Mittwoch, 15. September 2021

+++ TELEGRAMM +++ Fahrt durch den Őrség Nationalpark….

 ….der Őrség Nationalpark ist eines der bezauberndsten Landschaften Ungarns. Man radelt durch dichte Wälder , es gibt etliche Hügel und man sieht romantische Bauernhäuser. Wir konnten heute fast 70 Kilometer diese wunderschöne Gegend mit unseren Fahrrädern erleben.

In der Nähe von Szalafö gibt es auch ein Freilichtmuseum. Gezeigt werden die Arbeits - und Lebensbedingungen der Menschen vor noch gar nicht so langer Zeit. Daneben gab es noch viele Leckereien zu genießen.

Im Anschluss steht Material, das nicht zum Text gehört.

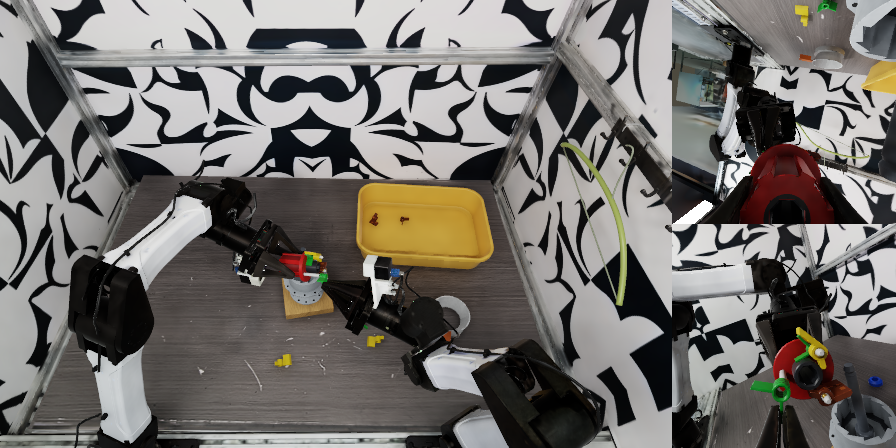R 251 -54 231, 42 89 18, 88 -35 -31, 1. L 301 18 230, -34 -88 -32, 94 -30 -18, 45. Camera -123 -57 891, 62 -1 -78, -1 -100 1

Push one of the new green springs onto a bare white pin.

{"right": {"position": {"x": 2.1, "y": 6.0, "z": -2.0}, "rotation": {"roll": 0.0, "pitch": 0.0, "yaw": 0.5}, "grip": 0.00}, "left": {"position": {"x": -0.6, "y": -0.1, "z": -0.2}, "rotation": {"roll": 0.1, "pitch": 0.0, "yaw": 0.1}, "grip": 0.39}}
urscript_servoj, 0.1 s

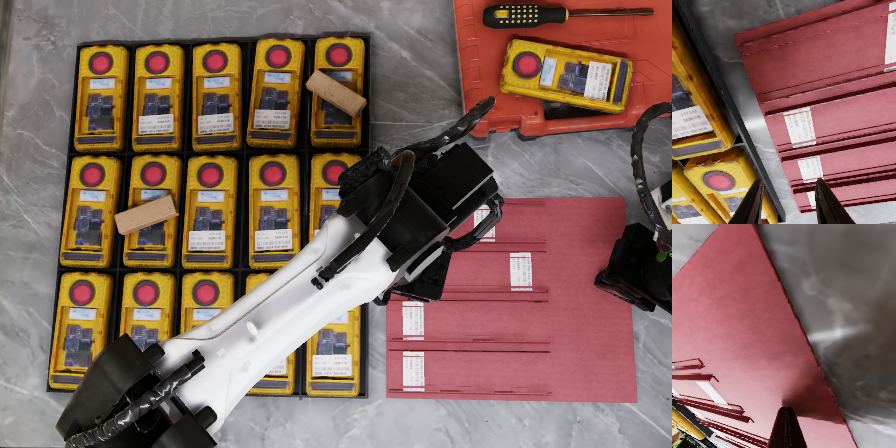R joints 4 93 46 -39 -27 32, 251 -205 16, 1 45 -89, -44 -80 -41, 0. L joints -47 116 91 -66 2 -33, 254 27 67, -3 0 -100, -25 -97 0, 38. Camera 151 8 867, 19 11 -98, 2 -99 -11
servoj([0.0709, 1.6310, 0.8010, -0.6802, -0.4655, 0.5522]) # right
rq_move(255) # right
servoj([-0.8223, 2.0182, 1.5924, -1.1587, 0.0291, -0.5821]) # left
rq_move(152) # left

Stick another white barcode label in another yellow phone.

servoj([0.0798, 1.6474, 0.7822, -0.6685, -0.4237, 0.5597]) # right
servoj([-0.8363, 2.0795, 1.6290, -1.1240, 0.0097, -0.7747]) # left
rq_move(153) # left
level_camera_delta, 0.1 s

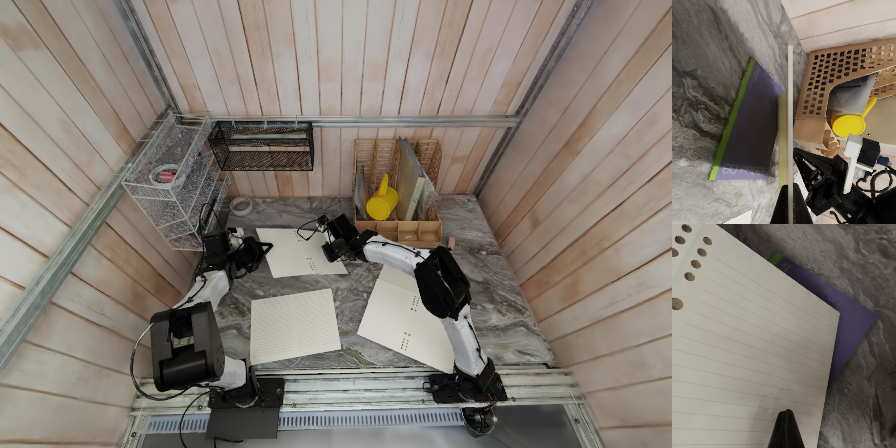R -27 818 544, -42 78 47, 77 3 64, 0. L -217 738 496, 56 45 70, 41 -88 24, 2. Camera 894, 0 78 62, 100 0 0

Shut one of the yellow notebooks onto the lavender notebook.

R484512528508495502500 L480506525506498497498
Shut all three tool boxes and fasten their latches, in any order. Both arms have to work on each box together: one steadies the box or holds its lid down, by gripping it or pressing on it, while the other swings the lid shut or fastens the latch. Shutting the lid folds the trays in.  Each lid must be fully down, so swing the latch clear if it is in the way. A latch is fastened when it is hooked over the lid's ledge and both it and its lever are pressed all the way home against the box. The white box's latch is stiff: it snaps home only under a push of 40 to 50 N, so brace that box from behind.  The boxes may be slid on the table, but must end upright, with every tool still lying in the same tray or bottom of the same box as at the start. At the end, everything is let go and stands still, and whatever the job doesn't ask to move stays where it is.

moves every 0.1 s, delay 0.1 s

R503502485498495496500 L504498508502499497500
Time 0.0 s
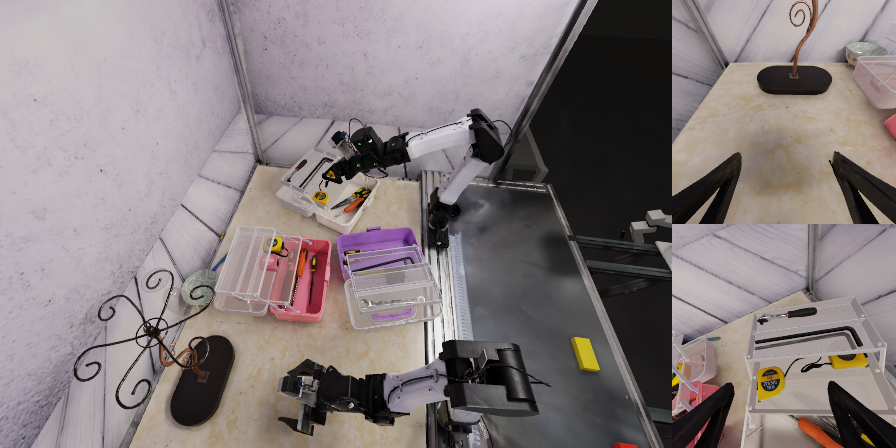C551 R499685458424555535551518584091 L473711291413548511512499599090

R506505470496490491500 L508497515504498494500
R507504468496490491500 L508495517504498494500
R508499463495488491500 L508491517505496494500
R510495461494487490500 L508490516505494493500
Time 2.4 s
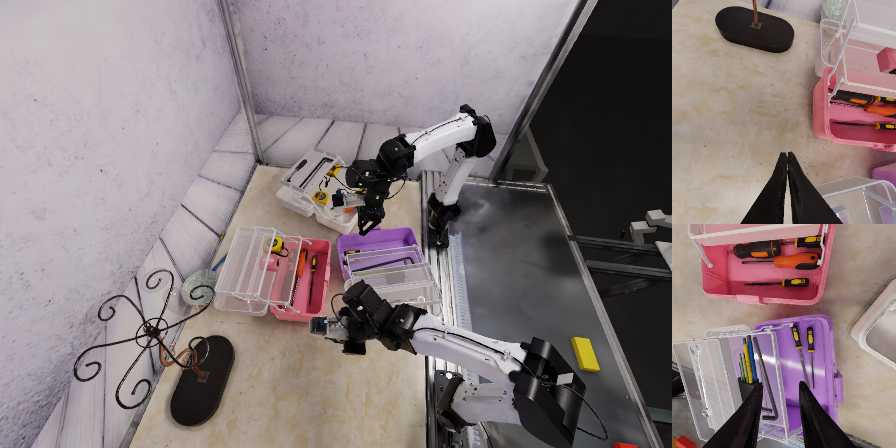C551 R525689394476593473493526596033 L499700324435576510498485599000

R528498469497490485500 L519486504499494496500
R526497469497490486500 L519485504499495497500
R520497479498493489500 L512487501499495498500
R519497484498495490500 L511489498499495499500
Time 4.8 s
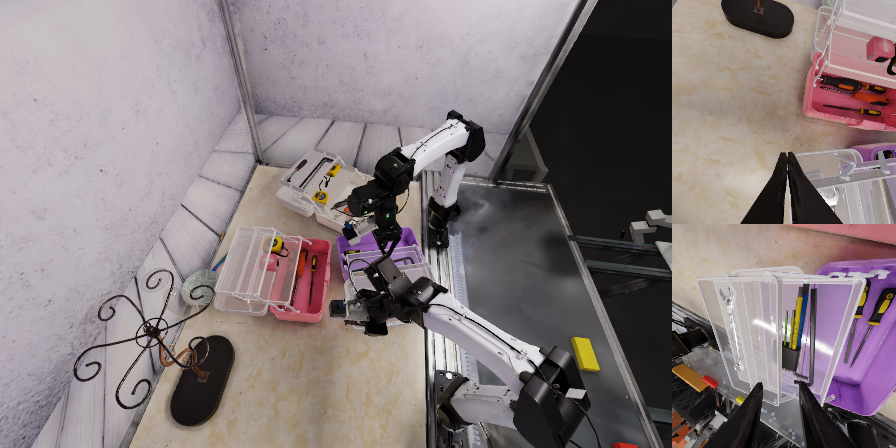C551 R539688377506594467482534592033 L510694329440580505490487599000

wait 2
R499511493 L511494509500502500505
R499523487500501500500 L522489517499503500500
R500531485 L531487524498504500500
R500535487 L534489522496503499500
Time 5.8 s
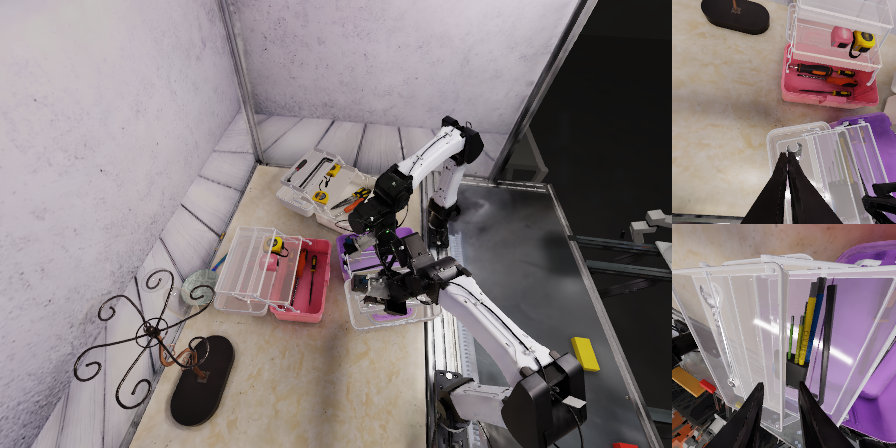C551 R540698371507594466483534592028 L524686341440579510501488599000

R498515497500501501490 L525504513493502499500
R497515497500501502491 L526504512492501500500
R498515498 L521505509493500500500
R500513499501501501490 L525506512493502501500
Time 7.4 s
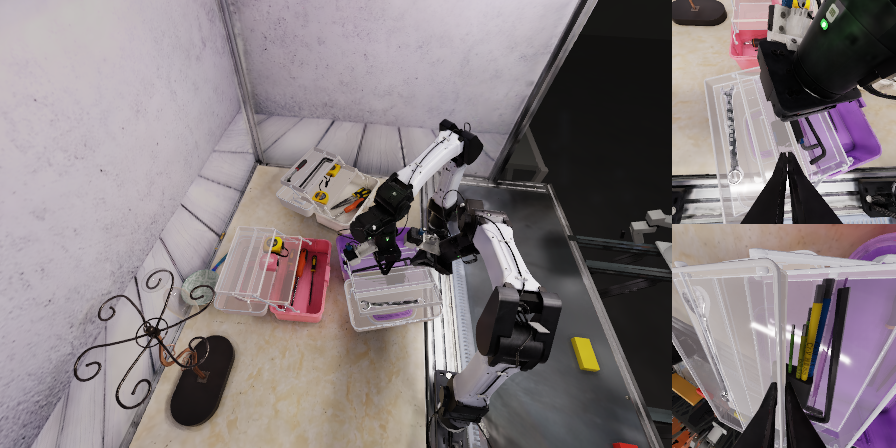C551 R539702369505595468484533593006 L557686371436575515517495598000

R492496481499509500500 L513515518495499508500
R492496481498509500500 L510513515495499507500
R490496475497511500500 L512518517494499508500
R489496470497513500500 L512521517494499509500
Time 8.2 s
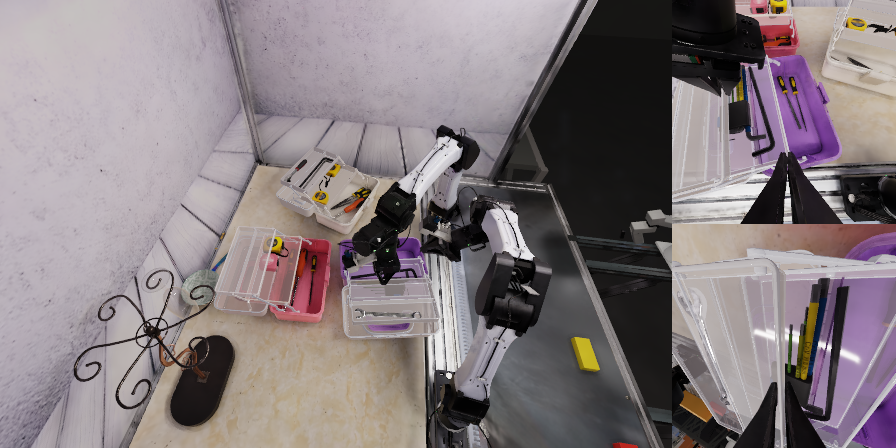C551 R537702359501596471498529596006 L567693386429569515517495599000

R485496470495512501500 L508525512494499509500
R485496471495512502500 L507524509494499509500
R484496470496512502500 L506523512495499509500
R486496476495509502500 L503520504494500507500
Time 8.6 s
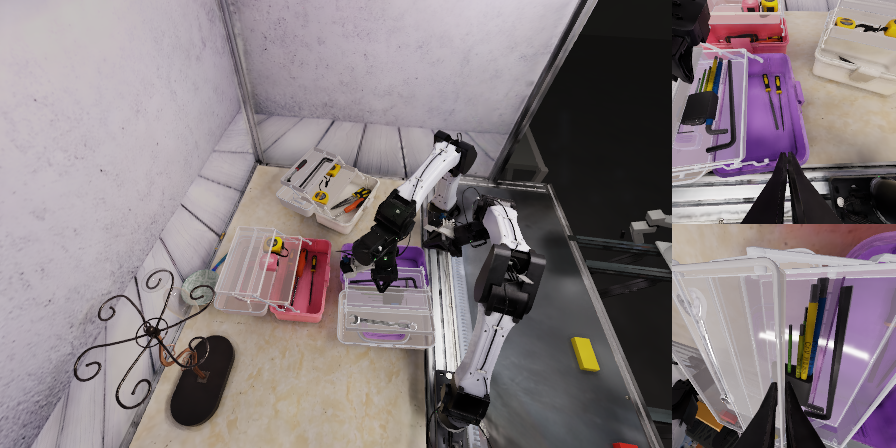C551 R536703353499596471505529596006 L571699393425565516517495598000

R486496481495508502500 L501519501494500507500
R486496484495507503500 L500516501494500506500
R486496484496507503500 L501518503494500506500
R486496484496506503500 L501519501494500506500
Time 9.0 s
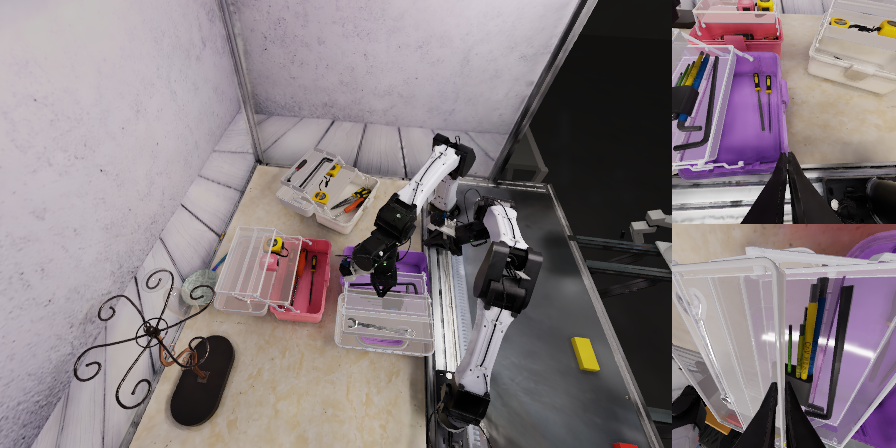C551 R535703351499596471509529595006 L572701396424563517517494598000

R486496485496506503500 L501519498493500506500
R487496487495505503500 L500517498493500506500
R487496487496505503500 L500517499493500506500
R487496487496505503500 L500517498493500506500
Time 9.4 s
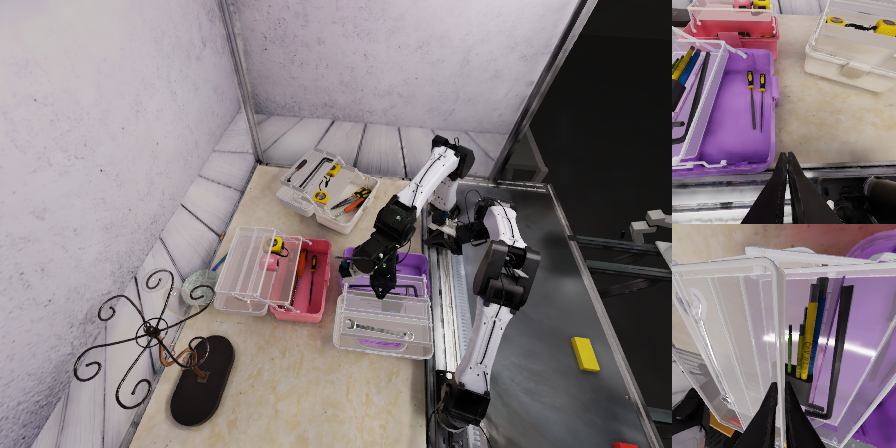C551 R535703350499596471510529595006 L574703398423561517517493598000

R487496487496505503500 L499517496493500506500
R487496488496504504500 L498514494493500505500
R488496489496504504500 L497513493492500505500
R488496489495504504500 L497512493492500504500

Start in Szentgotthárd am frühen Morgen :




Das Museumsdorf  Pityerszer ist erreicht. Wir bewundern die historischen Wohnhäuser und schauen uns an wie die Menschen hier früher lebten :






Typisch ungarische Wohn- und Lebenskultur :









Natürlich wird auch traditionell gekocht. Wir müssen aber passen. Diese große Pfanne schaffen wir zu zweit aber nicht :




Nebenan gibt es eine kleine Büffelfarm. Wir erleben die Fütterung und den Futterneid der Büffel live. Hier und da gibt es kleine Rangeleien unter den Tieren. Hier halte ich mich lieber ’raus und versuche mal nicht zu schlichten :







Wir haben Öriszentpéter (deutsch St. Peter in der Wart) erreicht. Sehr sehenswert ist die Kirche aus dem 12. Jahrhundert :










Radeln macht Appetit und so besuchen wir dieses slowenische Café. Uns wird ein typisch slowenischer Kuchen angeboten. Es schmeckt fantastisch :







Unterwegs in Pankasz finden  wir diesen historischen Glockenturm aus dem Jahre 1754. Der Glockenturm besteht aus Eiche und das Dach ist mit Roggenstroh bedeckt. Der Turm steht auf dem höchsten Punkt der Siedlung:




Blick hinauf zu der Glocke. Unter dem dichten Strohdach ist es angenehm kühl :




Rast an einem Stausee :




Øyvind will weiter. Wir müssen noch 20 Kilometer radeln! Dann haben wir Körmend erreicht. Unser heutiges Etappenziel:



Körmend  ist eine Stadt in der man die schönen Seiten suchen muss. Die Stadt bietet relativ wenig Sehenswürdigkeiten. Meistens sind diese (noch) nicht restauriert und man kann die ursprüngliche Schönheit nur erahnen.
Blick auf das Schloss Batthyány-Strattmann :




Das Rathaus von Körmend :




Sehenswert ist die Brücke über die Raab:







Ein Hund tollt in der Raab umher. Wir beobachten das freundliche Tier, welches an manchen Stellen schwimmen muss und an anderen Stellen mühelos in der Raab stehen kann :




Kunst am Raab Ufer :




In unserer Pension gibt es heute Abend etwas ganz leckeres. Øyvind vergnügt sich mit einer Pizza :




….und für mich gibt es ein Knoblauch Steak. Eine Riesenportion ! Bemerkenswert ist die Beilage. Diese besteht aus Sauerkraut, welches in Kürbiskernöl eingelegt ist. Reisen bildet ! Dieses Rezept werden wir zuhause auch einmal probieren :




Dienstag, 14. September 2021

+++ TELEGRAMM +++ 106 Kilometer auf dem Raabtalradweg unterwegs…..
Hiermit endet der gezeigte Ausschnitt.